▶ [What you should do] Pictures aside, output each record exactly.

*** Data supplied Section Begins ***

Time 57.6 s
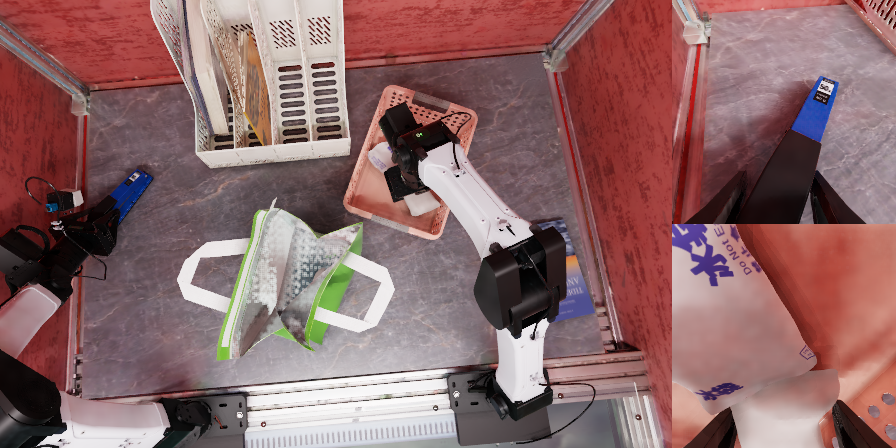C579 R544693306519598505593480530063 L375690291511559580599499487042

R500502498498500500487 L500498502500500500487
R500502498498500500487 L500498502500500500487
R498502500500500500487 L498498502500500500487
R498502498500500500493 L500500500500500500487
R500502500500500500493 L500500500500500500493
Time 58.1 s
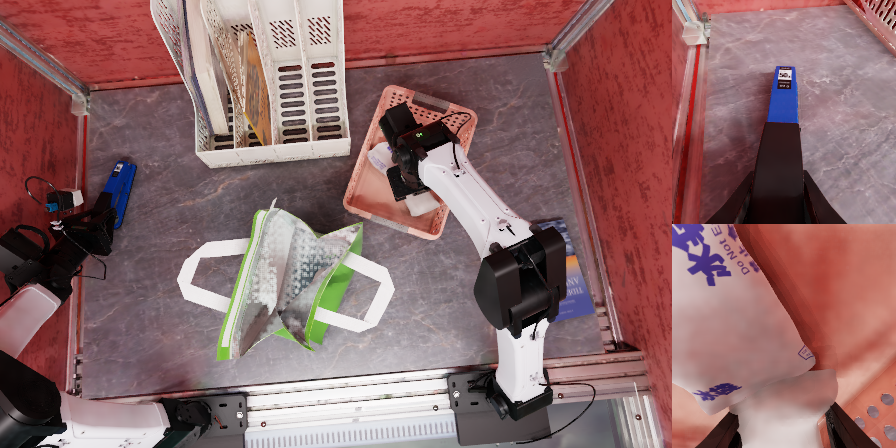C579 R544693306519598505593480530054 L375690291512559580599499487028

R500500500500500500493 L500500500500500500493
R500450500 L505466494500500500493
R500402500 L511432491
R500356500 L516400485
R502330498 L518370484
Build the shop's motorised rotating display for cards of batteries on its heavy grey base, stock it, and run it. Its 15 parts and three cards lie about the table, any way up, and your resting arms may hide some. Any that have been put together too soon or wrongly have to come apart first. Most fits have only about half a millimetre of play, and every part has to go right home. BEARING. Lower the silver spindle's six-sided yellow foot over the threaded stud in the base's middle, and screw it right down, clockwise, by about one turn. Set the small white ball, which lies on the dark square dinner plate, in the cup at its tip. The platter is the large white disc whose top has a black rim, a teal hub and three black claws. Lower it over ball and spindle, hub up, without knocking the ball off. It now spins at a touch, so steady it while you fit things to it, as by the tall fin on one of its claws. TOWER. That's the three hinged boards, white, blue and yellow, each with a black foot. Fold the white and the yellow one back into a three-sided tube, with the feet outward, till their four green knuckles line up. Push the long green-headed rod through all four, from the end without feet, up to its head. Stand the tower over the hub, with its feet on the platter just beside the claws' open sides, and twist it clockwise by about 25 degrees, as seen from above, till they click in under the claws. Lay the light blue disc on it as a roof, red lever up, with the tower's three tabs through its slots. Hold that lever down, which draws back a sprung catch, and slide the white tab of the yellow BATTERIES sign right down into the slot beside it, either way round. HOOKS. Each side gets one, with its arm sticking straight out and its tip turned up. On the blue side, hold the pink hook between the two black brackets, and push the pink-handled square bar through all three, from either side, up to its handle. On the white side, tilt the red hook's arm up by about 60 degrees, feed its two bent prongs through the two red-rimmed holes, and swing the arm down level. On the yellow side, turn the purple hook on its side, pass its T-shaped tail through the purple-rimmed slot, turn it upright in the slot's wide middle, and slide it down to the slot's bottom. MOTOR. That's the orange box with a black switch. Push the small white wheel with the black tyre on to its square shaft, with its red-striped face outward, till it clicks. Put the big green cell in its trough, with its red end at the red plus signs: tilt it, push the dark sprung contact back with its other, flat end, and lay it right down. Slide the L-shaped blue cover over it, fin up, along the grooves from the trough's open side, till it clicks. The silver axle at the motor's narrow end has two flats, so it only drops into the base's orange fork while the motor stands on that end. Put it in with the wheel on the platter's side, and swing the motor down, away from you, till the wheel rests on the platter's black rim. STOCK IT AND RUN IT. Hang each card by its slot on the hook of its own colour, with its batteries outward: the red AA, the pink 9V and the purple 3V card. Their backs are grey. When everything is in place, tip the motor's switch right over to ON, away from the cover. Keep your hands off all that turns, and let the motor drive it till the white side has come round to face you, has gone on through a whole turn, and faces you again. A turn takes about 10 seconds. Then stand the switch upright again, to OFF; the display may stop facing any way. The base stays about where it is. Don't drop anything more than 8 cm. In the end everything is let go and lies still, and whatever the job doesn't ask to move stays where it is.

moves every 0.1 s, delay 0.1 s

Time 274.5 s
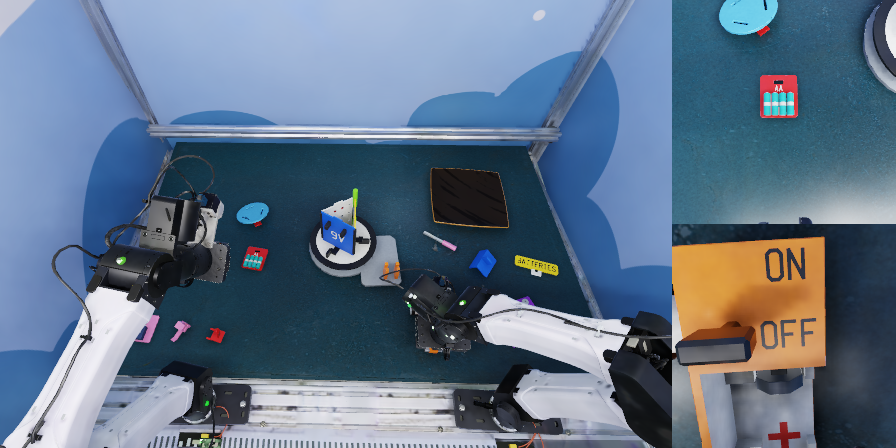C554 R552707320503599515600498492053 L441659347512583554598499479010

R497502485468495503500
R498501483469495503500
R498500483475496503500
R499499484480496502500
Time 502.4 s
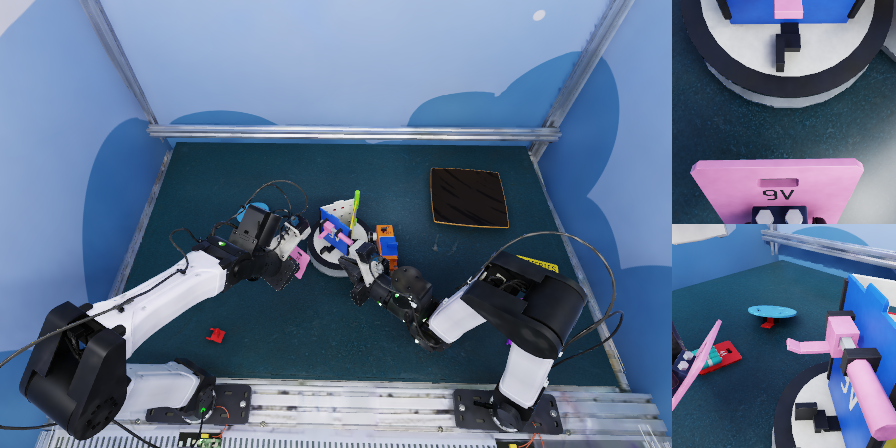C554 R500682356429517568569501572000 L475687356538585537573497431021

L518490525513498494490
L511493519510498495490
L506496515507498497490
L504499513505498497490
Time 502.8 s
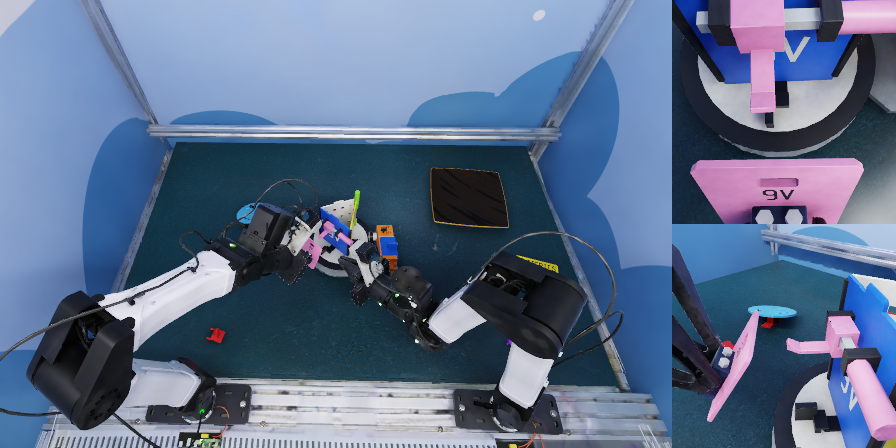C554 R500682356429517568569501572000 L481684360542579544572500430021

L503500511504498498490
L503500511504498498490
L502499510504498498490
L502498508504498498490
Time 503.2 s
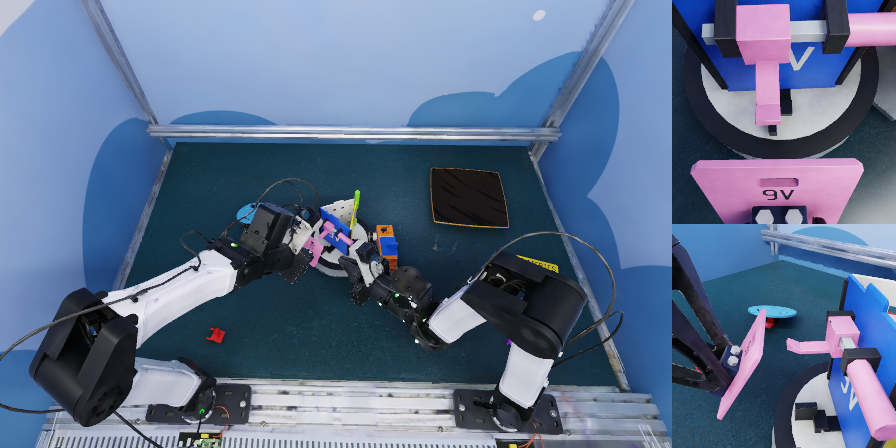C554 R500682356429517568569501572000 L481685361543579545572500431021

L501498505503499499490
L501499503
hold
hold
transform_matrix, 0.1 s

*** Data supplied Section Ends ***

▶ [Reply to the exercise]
Time 57.6 s
C579 R544693306519598505593480530063 L375690291511559580599499487042

R500502498498500500487 L500498502500500500487
R500502498498500500487 L500498502500500500487
R498502500500500500487 L498498502500500500487
R498502498500500500493 L500500500500500500487
R500502500500500500493 L500500500500500500493
Time 58.1 s
C579 R544693306519598505593480530054 L375690291512559580599499487028

R500500500500500500493 L500500500500500500493
R500450500 L505466494500500500493
R500402500 L511432491
R500356500 L516400485
R502330498 L518370484
Build the shop's motorised rotating display for cards of batteries on its heavy grey base, stock it, and run it. Its 15 parts and three cards lie about the table, any way up, and your resting arms may hide some. Any that have been put together too soon or wrongly have to come apart first. Most fits have only about half a millimetre of play, and every part has to go right home. BEARING. Lower the silver spindle's six-sided yellow foot over the threaded stud in the base's middle, and screw it right down, clockwise, by about one turn. Set the small white ball, which lies on the dark square dinner plate, in the cup at its tip. The platter is the large white disc whose top has a black rim, a teal hub and three black claws. Lower it over ball and spindle, hub up, without knocking the ball off. It now spins at a touch, so steady it while you fit things to it, as by the tall fin on one of its claws. TOWER. That's the three hinged boards, white, blue and yellow, each with a black foot. Fold the white and the yellow one back into a three-sided tube, with the feet outward, till their four green knuckles line up. Push the long green-headed rod through all four, from the end without feet, up to its head. Stand the tower over the hub, with its feet on the platter just beside the claws' open sides, and twist it clockwise by about 25 degrees, as seen from above, till they click in under the claws. Lay the light blue disc on it as a roof, red lever up, with the tower's three tabs through its slots. Hold that lever down, which draws back a sprung catch, and slide the white tab of the yellow BATTERIES sign right down into the slot beside it, either way round. HOOKS. Each side gets one, with its arm sticking straight out and its tip turned up. On the blue side, hold the pink hook between the two black brackets, and push the pink-handled square bar through all three, from either side, up to its handle. On the white side, tilt the red hook's arm up by about 60 degrees, feed its two bent prongs through the two red-rimmed holes, and swing the arm down level. On the yellow side, turn the purple hook on its side, pass its T-shaped tail through the purple-rimmed slot, turn it upright in the slot's wide middle, and slide it down to the slot's bottom. MOTOR. That's the orange box with a black switch. Push the small white wheel with the black tyre on to its square shaft, with its red-striped face outward, till it clicks. Put the big green cell in its trough, with its red end at the red plus signs: tilt it, push the dark sprung contact back with its other, flat end, and lay it right down. Slide the L-shaped blue cover over it, fin up, along the grooves from the trough's open side, till it clicks. The silver axle at the motor's narrow end has two flats, so it only drops into the base's orange fork while the motor stands on that end. Put it in with the wheel on the platter's side, and swing the motor down, away from you, till the wheel rests on the platter's black rim. STOCK IT AND RUN IT. Hang each card by its slot on the hook of its own colour, with its batteries outward: the red AA, the pink 9V and the purple 3V card. Their backs are grey. When everything is in place, tip the motor's switch right over to ON, away from the cover. Keep your hands off all that turns, and let the motor drive it till the white side has come round to face you, has gone on through a whole turn, and faces you again. A turn takes about 10 seconds. Then stand the switch upright again, to OFF; the display may stop facing any way. The base stays about where it is. Don't drop anything more than 8 cm. In the end everything is let go and lies still, and whatever the job doesn't ask to move stays where it is.

moves every 0.1 s, delay 0.1 s

Time 274.5 s
C554 R552707320503599515600498492053 L441659347512583554598499479010

R497502485468495503500
R498501483469495503500
R498500483475496503500
R499499484480496502500
Time 502.4 s
C554 R500682356429517568569501572000 L475687356538585537573497431021

L518490525513498494490
L511493519510498495490
L506496515507498497490
L504499513505498497490
Time 502.8 s
C554 R500682356429517568569501572000 L481684360542579544572500430021

L503500511504498498490
L503500511504498498490
L502499510504498498490
L502498508504498498490
Time 503.2 s
C554 R500682356429517568569501572000 L481685361543579545572500431021

L501498505503499499490
L501499503
hold
hold
transform_matrix, 0.1 s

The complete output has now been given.